Le 5 mars dernier, invités par France 24 pour débattre de la candidature controversée de Bouteflika et du jeu électoral fermé, Sadek Bouguetaya et Hicham Aboud se sont battu comme des chiffonniers. L’animateur était dépassé et a laissé la situation se détériorer. Son émission a tourné à la bagarre de rue et aux algarades stériles et irritantes.
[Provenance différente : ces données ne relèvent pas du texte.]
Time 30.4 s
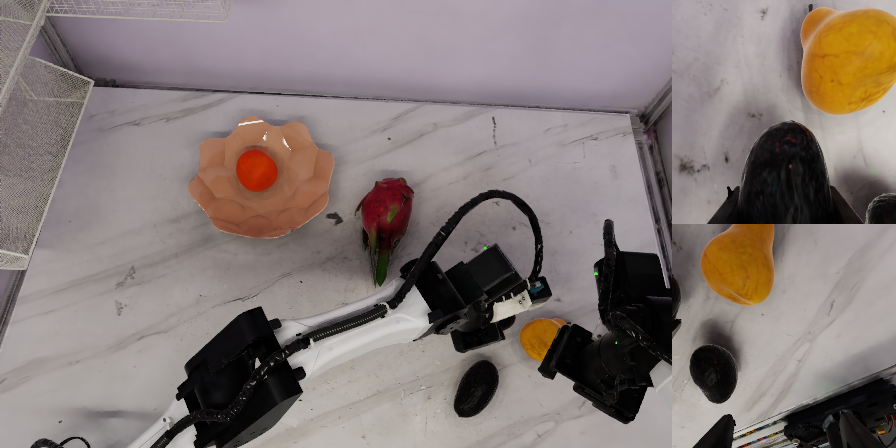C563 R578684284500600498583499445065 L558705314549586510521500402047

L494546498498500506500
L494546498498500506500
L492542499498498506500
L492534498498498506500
Les deux reîtres, tristes figures de l’Algérie en déroute, ne suscitent pas seulement l’indignation. Ils font penser à un mal plus profond. Ils inspirent l’inquiétude et les temps sombres qui attendent l’Algérie. La virulence des propos, le ton revêche et vindicatif jusqu’à l’insolence, le mépris pour les téléspectateurs, l’inconscience que l’élocution et l’instruction n’ont pas réussit combattre, font de ses deux hommes l’incarnation du mal algérien et du danger qui pèse sur l’Algérie. Les hommes politiques algériens s’entretuent et usent de la violence pour s’accrocher ou s’emparer du pouvoir. Leur violence fait référence et alimente l’imaginaire. Elle se manifeste dans tout et partout. L’arrogance, la barbarie, le mépris pour la vie humaine et les décisions à l’emporte-pièce chez les militaires ne viennent pas du néant. En regardant le spectacle que se sont donné les deux hommes publics devant le monde entier, on se dit que Bouteflika n’a pas apporté la paix ; il a apporté une trêve, une accalmie, mais pas la stabilité. L’alchimie de la violence est restée intacte au tréfonds de notre conscience. Un jour ou un autre il refera surface et rebelote avec les malheurs, les égorgeurs, les tortionnaires, un autre Nezzar, un autre Lamari…  toute la tragédie. Sadek Bouguetaya et Hicham Aboud en sont l’indiscutable preuve.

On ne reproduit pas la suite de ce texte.